Talking to your children as a parent or educator:
- Children often turn to adults to determine how they should react to a certain situation. They are listening even when you don’t think they are and what they hear can shape how they feel about returning to school.
- Be positive about school and emphasize the elements your child will enjoy, i.e. seeing their friends, being able to make eye contact, feeling emotionally connected, and being part of a community
- Encourage them to ask questions and take part in these discussions
Handwashing, didn’t we master it yet?
You might think we put this problem in bed for good but still, I remind my 16-year-old boy every day. We human beings forget easily and put our guard down.
- Review and practice proper handwashing technique with your child
- Ensure they understand the reasons behind regular and proper handwashing
Learning to wear and be comfortable in a mask
Unfortunately, there are still some of us who do not understand or believe the value of wearing a mask to protect themselves and others around them. Like my 13-year-old told me once, it’s no different than putting your seat belt on when you are in a car. I found this interesting article for further reading on What the Seat Belt Backlash Can Teach Us About Mask-Wearing.
- It is mandatory for students grades 1 and up to wear masks. While it is not mandatory for younger students to wear masks, they are still encouraged to do so
- Size and comfort will be key factors in your child’s adjustment to wearing a mask. Make sure to try out different types of masks and see which are most comfortable for your children.
- Allow them to pick out masks they like
- Ensure that they see wearing their mask as a valuable contribution to society
- Review mask-wearing best practices
- No sharing
- Send multiple masks in case one is dirty or lost — let them know where you will put their extra masks i.e. their backpack or cubby.
- Label your masks if possible— children will lose them and you don’t want them going home with someone else’s mask!
- Discuss what to do with a mask that they are no longer using — ie leave in a paper bag
- Encourage them to compliment and give praise to others on their masks and unique styles
- Discuss your family rules and comforts surrounding Covid-19 and physical distancing
- Reassure them that it is okay to ask someone politely to give them more space
- Explain that their comforts may be different from someone’s else’s and that we must respect others’ wishes
- Review appropriate and inappropriate physical distance (2 meters is the recommended distance)

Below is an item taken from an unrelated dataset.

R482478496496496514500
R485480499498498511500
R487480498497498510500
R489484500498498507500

- Reassure them that being less physically close does not mean that they are prohibited from having fun or socializing — we just need to adjust the way we interact
- Ask questions and listen when they express concerns
- Validate their concerns and answer their questions as best as you can
- If you don’t have an answer right away that’s okay- research it together
- Acknowledge that this is a unique situation and that you too are experiencing it for the first time
- Teach them how to sneeze or cough into their elbow and start practicing at home
- Discuss the changes and reassure them that these are positive changes meant to keep everyone safe
- Praise the educators and reassure your children that they will have their best interests at heart
- Lastly, encourage your kids to document what we are going through and write their own stories. They will grow up one day and tell their kids about their Corona days and perhaps write a book about it.
- Please do not send children to school if they are ill
- Rules around children going to school sick will be more strict this year — and they should be. Children with Covid-19 can present with mild symptoms and it will be difficult for you to know if this is COVID or a regular cough/cold.
- Learn about your school board’s policy around student illness and requirements prior to return to school
- Contact your health care provider for guidance if you have any concerns
Wishing all families a safe 2020-2021 school year. Keep your distance, wear a mask.